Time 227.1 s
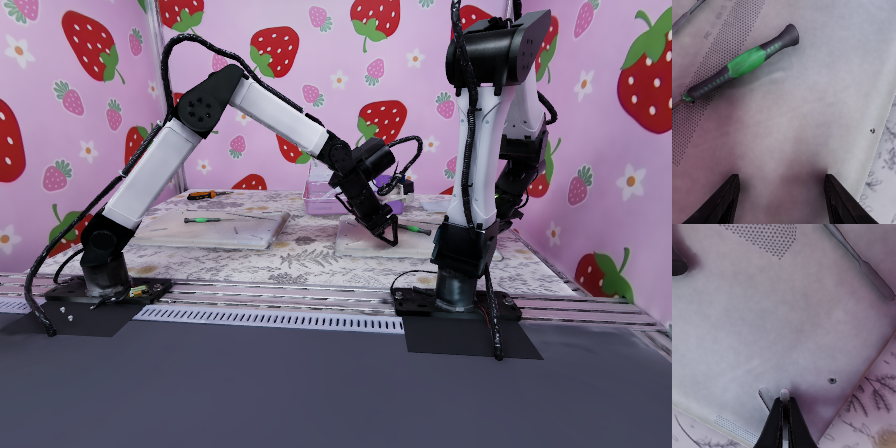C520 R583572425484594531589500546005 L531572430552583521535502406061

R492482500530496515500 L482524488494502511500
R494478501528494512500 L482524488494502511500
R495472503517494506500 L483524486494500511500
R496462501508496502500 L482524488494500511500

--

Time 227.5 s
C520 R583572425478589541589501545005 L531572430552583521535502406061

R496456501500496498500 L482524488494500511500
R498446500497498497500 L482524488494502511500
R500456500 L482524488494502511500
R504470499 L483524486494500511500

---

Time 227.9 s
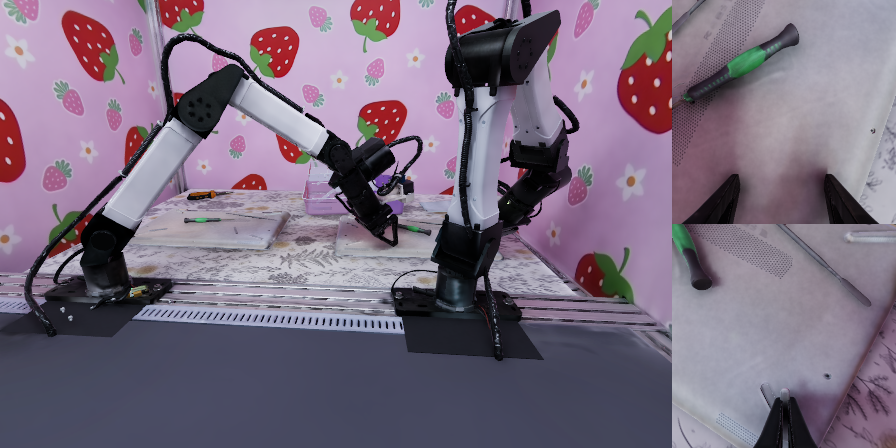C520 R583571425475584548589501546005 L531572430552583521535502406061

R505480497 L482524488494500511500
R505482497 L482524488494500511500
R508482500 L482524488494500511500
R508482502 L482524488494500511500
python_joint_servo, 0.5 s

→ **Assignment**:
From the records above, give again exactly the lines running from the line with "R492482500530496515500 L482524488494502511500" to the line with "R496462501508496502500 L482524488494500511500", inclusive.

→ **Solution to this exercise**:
R492482500530496515500 L482524488494502511500
R494478501528494512500 L482524488494502511500
R495472503517494506500 L483524486494500511500
R496462501508496502500 L482524488494500511500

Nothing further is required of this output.